Mon Feb 11, 2008 3:06pm EST
NEW YORK--(Business Wire)--
Fitch Ratings has received numerous investor inquiries about the
Tender Option Bond (TOB) and insured variable-rated demand obligation
(VRDO) markets in response to recent rating actions on a number of
financial guarantors. Fitch is preparing a report in light of these
developments, which will be released later this week. The report will
provide an interpretation of Fitch's long and short-term ratings on
TOBs and insured VRDOS. Given current market interest in this topic,
Fitch is providing this brief commentary in advance of the report.

   Recently, in response to rating actions on several financial
guarantors, a number of the TOB programs have amended their
documentation to consider the credit quality of both the underlying
bond, as well as the bond insurer, in their tender option termination
events (TOTE) language (previously tied solely to the insurer rating).
For higher quality municipal bonds that carry an underlying rating,
the amendments have the advantage of making the TOTE language
effectively based on the higher of the bond rating and that of the
financial guarantor. Fitch views these revisions as prudent and more
reflective of the credit quality of the underlying security.

   Market Overview

   In TOB and VRDO structures, both a long and short-term rating is
assigned. The long term component of the rating represents the
likelihood of payment of scheduled principal and interest. The
short-term rating is a reflection of both the ability of the liquidity
provider to provide timely payment of purchase price upon an optional
or mandatory put in the event of a failed remarketing of the VRDOs or
TOBs, and the likelihood of an immediate termination of the obligation
to provide liquidity. Accordingly, as the risk of such termination
increases, the short-term rating is adjusted downward to reflect this,
even if the liquidity provider's own short-term rating remains higher.

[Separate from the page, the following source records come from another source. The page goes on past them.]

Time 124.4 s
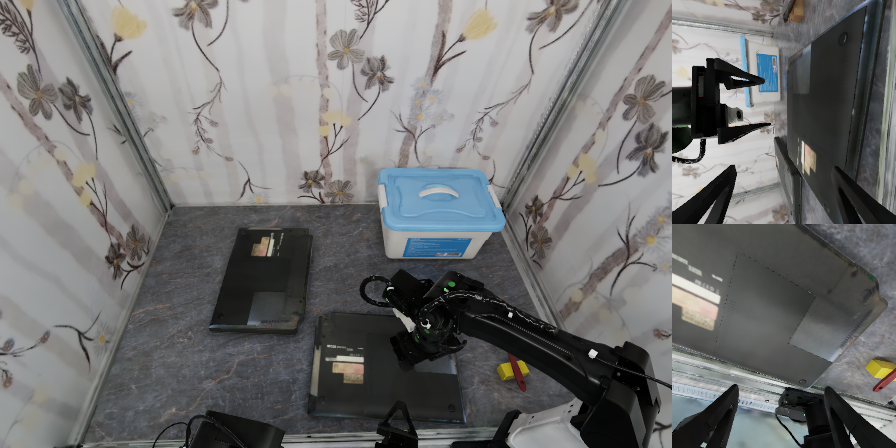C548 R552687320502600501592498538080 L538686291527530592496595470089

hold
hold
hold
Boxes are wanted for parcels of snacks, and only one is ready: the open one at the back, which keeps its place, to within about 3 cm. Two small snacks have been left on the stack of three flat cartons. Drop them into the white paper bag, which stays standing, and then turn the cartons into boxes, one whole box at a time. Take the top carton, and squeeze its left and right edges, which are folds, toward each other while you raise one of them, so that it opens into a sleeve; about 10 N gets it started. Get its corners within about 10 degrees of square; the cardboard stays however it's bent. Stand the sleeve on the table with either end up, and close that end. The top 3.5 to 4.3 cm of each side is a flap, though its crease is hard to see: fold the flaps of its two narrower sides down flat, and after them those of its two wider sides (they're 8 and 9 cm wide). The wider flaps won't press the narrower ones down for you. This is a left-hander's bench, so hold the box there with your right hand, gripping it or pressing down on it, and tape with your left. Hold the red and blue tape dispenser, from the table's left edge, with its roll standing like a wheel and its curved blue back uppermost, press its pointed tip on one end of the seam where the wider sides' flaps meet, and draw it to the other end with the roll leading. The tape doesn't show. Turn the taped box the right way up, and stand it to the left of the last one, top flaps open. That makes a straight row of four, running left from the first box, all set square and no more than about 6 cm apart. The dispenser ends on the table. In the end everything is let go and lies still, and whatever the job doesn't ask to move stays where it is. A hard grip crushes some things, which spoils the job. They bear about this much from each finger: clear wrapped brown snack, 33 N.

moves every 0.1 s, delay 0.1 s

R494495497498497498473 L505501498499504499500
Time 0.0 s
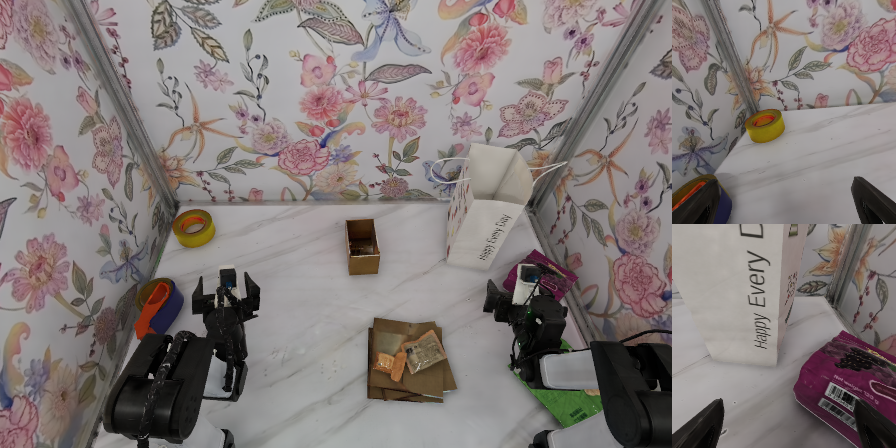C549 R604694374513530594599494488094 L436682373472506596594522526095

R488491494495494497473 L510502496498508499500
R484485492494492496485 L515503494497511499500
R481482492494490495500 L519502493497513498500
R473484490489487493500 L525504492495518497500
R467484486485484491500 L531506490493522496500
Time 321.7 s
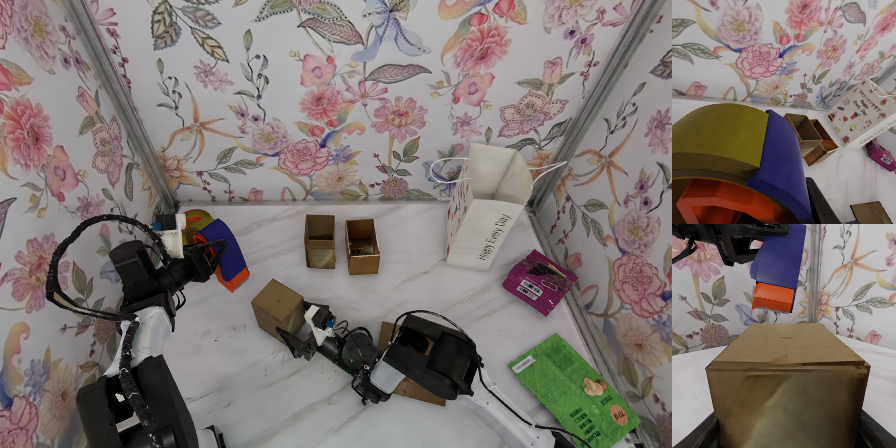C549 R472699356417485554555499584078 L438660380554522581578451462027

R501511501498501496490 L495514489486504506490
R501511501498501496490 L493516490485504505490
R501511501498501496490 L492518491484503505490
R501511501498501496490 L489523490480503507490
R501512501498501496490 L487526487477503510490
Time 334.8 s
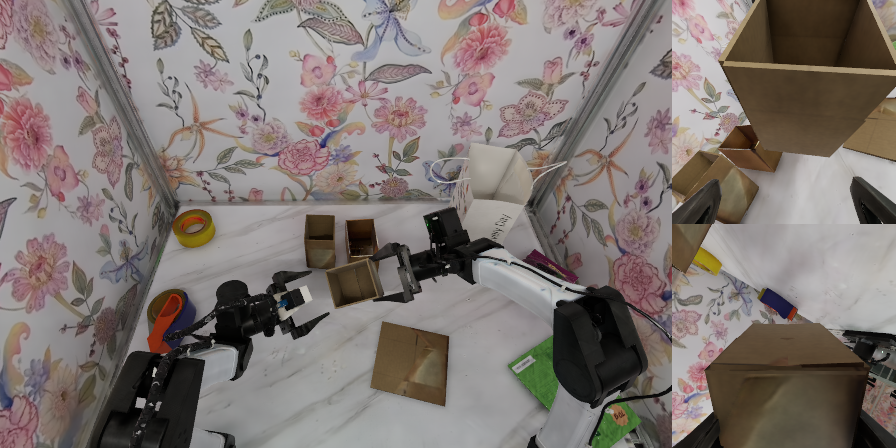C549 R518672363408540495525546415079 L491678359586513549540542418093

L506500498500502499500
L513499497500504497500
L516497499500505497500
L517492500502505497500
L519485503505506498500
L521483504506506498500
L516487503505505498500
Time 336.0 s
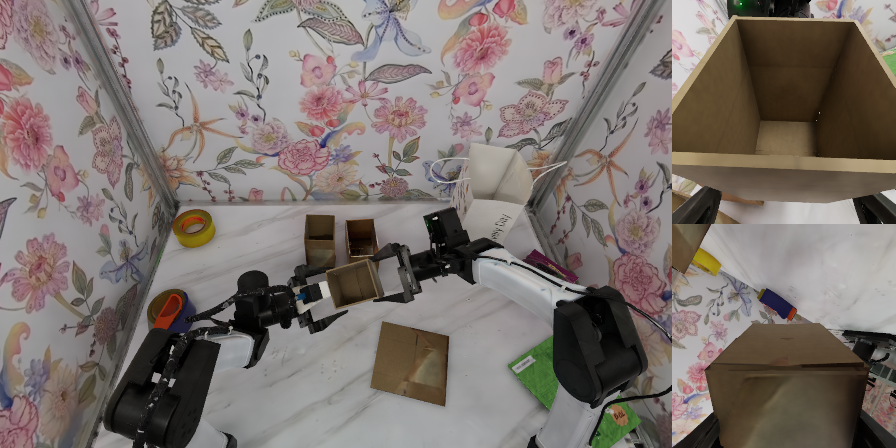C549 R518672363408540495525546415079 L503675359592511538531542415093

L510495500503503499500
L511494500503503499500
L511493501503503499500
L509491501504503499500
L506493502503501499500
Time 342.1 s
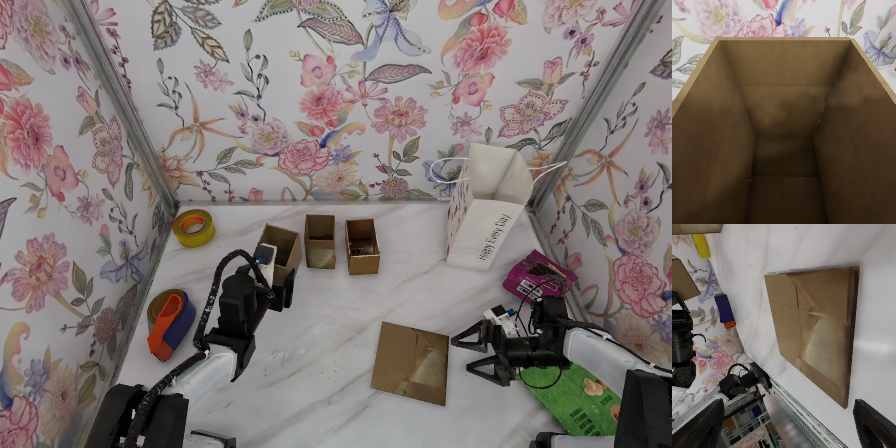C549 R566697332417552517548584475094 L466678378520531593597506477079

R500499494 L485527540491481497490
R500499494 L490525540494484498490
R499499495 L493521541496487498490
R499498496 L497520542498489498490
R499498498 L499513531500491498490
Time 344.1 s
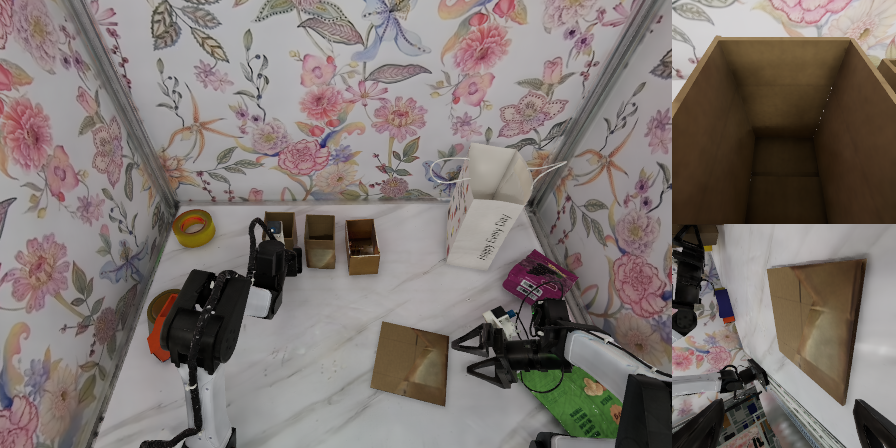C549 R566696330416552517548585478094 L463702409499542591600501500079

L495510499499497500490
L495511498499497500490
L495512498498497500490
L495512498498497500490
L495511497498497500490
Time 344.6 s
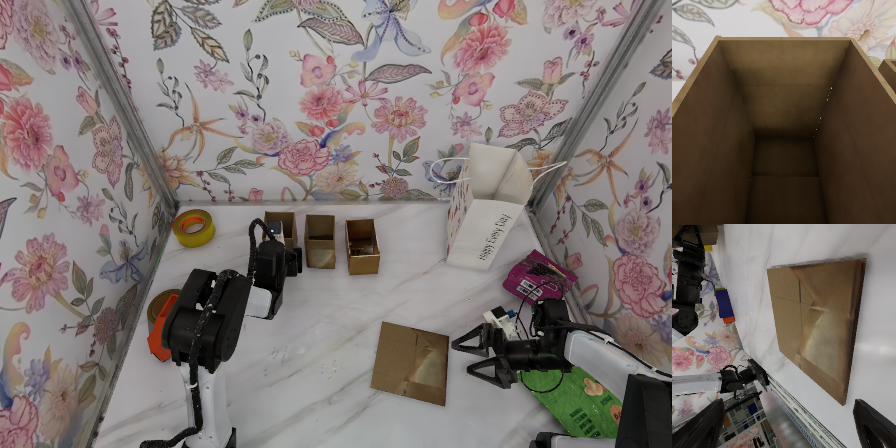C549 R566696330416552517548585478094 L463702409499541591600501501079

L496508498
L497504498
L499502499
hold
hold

   The liquidity facilities in these structures provide money market
funds with the ability to 'tender' the instrument at par on any
business day with appropriate notice, meeting the unique needs of
money market investors. These facilities commit the liquidity provider
to fund timely payment of purchase price upon an optional or mandatory
put in the event of a failed remarketing of the TOBs or VRDOs,
provided the issuer or in the case of those that carry a financial
guaranty, the guarantor, is rated investment-grade ('BBB-' or higher).
A long-term rating below investment-grade, however, causes investors
to lose the right to tender their bonds.

   New Criteria

   TOBs: Fitch will base its long-term rating on the higher of the
underlying bond rating, if Fitch rates it, and the financial
guarantor's Insured Financial Strength (IFS) rating. With respect to
the short-term rating, where amendments have been incorporated in the
TOB structure, Fitch will look to the higher of the bond rating or the
insurer rating when assigning its short-term rating.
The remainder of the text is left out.